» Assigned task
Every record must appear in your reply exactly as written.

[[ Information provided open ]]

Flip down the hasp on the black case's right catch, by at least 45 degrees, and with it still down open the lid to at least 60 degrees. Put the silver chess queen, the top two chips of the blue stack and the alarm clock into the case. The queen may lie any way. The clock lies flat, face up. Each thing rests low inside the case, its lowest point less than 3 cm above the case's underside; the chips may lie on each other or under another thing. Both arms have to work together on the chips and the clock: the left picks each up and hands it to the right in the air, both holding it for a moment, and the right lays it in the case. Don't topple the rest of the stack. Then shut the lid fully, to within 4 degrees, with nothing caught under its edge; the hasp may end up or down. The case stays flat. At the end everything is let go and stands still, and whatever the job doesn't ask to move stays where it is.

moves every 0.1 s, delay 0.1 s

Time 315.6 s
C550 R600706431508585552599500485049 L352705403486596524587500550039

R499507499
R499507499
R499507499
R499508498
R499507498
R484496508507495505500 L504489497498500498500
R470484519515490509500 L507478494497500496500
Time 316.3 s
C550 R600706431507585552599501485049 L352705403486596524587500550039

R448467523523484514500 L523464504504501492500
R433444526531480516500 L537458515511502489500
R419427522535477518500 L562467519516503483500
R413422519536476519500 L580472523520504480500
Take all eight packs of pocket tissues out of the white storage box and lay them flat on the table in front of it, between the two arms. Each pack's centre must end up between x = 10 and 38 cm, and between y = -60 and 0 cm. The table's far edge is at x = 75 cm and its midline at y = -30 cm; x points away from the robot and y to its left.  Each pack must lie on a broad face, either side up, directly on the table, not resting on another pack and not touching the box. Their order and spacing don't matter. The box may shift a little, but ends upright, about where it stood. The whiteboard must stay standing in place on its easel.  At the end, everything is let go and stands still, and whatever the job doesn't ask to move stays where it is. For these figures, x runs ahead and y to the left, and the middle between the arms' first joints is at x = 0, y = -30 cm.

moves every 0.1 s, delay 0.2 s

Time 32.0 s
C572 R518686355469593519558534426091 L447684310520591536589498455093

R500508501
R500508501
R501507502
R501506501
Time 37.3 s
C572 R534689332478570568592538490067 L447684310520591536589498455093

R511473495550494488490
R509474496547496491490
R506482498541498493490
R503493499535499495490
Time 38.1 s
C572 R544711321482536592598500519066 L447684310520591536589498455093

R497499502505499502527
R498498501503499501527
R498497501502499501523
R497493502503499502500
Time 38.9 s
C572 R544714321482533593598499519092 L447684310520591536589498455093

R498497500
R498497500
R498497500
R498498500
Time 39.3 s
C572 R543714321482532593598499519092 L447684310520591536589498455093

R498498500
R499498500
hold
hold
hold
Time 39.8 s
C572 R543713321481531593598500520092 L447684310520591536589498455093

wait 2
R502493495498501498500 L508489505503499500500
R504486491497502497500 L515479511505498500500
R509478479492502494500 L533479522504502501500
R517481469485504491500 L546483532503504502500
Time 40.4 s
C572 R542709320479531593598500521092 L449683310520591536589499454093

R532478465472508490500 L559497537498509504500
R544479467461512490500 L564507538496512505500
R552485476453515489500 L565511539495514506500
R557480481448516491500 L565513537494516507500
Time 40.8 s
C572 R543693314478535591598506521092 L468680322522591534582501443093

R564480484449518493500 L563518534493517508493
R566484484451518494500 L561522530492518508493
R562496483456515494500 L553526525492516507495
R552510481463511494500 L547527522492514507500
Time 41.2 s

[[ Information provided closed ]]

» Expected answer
Flip down the hasp on the black case's right catch, by at least 45 degrees, and with it still down open the lid to at least 60 degrees. Put the silver chess queen, the top two chips of the blue stack and the alarm clock into the case. The queen may lie any way. The clock lies flat, face up. Each thing rests low inside the case, its lowest point less than 3 cm above the case's underside; the chips may lie on each other or under another thing. Both arms have to work together on the chips and the clock: the left picks each up and hands it to the right in the air, both holding it for a moment, and the right lays it in the case. Don't topple the rest of the stack. Then shut the lid fully, to within 4 degrees, with nothing caught under its edge; the hasp may end up or down. The case stays flat. At the end everything is let go and stands still, and whatever the job doesn't ask to move stays where it is.

moves every 0.1 s, delay 0.1 s

Time 315.6 s
C550 R600706431508585552599500485049 L352705403486596524587500550039

R499507499
R499507499
R499507499
R499508498
R499507498
R484496508507495505500 L504489497498500498500
R470484519515490509500 L507478494497500496500
Time 316.3 s
C550 R600706431507585552599501485049 L352705403486596524587500550039

R448467523523484514500 L523464504504501492500
R433444526531480516500 L537458515511502489500
R419427522535477518500 L562467519516503483500
R413422519536476519500 L580472523520504480500
Take all eight packs of pocket tissues out of the white storage box and lay them flat on the table in front of it, between the two arms. Each pack's centre must end up between x = 10 and 38 cm, and between y = -60 and 0 cm. The table's far edge is at x = 75 cm and its midline at y = -30 cm; x points away from the robot and y to its left.  Each pack must lie on a broad face, either side up, directly on the table, not resting on another pack and not touching the box. Their order and spacing don't matter. The box may shift a little, but ends upright, about where it stood. The whiteboard must stay standing in place on its easel.  At the end, everything is let go and stands still, and whatever the job doesn't ask to move stays where it is. For these figures, x runs ahead and y to the left, and the middle between the arms' first joints is at x = 0, y = -30 cm.

moves every 0.1 s, delay 0.2 s

Time 32.0 s
C572 R518686355469593519558534426091 L447684310520591536589498455093

R500508501
R500508501
R501507502
R501506501
Time 37.3 s
C572 R534689332478570568592538490067 L447684310520591536589498455093

R511473495550494488490
R509474496547496491490
R506482498541498493490
R503493499535499495490
Time 38.1 s
C572 R544711321482536592598500519066 L447684310520591536589498455093

R497499502505499502527
R498498501503499501527
R498497501502499501523
R497493502503499502500
Time 38.9 s
C572 R544714321482533593598499519092 L447684310520591536589498455093

R498497500
R498497500
R498497500
R498498500
Time 39.3 s
C572 R543714321482532593598499519092 L447684310520591536589498455093

R498498500
R499498500
hold
hold
hold
Time 39.8 s
C572 R543713321481531593598500520092 L447684310520591536589498455093

wait 2
R502493495498501498500 L508489505503499500500
R504486491497502497500 L515479511505498500500
R509478479492502494500 L533479522504502501500
R517481469485504491500 L546483532503504502500
Time 40.4 s
C572 R542709320479531593598500521092 L449683310520591536589499454093

R532478465472508490500 L559497537498509504500
R544479467461512490500 L564507538496512505500
R552485476453515489500 L565511539495514506500
R557480481448516491500 L565513537494516507500
Time 40.8 s
C572 R543693314478535591598506521092 L468680322522591534582501443093

R564480484449518493500 L563518534493517508493
R566484484451518494500 L561522530492518508493
R562496483456515494500 L553526525492516507495
R552510481463511494500 L547527522492514507500
Time 41.2 s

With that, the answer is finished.